Audit and Non-Audit Fees
          The following table presents fees for audit services rendered by Grant Thornton LLP, the Company’s independent registered public accounting firm, for the audit of the Company’s annual financial statements for fiscal years 2008 and 2007, and fees billed for other services rendered by Grant Thornton.
                 
    Fiscal Year   Fiscal Year
    2008   2007
Audit Fees (1)
  $ 423,328     $ 380,269  
Audit-Related Fees (2)
    26,800        
Tax Fees
           
All Other Fees (3)
    311,996        
 
(1)   “Audit Fees” consist principally of fees for the audit of our consolidated annual financial statements, assessment of our internal control over financial reporting in compliance with Section 404 of the Sarbanes-Oxley Act of 2002, a statutory audit of our U.K. subsidiary and review of our consolidated interim financial statements and related filings.
 
(2)   “Audit-Related Fees” consist principally of fees for review of various statutory filings associated with our holding company reorganization.
 
(3)   “All Other Fees” consist principally of fees related to the acquisition of Nitram Energy, Inc. during fiscal 2008.
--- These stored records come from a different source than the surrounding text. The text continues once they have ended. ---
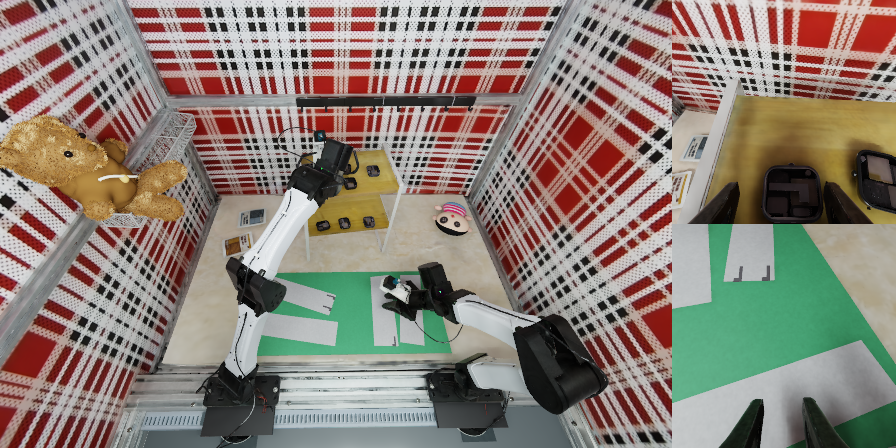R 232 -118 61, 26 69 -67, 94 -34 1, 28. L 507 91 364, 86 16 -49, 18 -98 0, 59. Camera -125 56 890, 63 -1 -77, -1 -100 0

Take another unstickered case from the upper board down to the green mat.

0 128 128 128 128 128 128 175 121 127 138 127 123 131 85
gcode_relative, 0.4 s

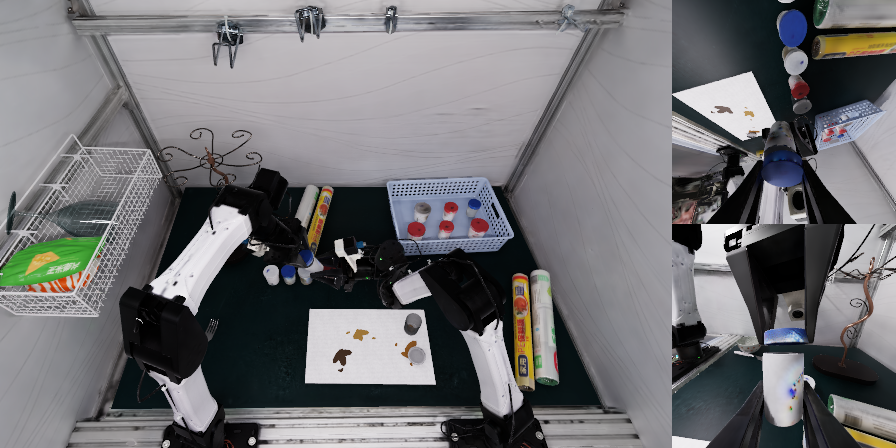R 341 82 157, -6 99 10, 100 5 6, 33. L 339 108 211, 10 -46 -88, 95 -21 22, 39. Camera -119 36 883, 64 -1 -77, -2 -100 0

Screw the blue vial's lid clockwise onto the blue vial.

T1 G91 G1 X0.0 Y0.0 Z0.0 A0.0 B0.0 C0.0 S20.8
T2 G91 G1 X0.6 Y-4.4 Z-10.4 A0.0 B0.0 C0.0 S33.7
Pre-Approval Policies and Procedures
          The Audit Committee’s policy is to pre-approve all audit and non-audit services provided to the Company by its independent registered public accounting firm (except for items exempt from pre-approval requirements under applicable laws and rules). All audit and non-audit services for fiscal 2008 were pre-approved by the Audit Committee.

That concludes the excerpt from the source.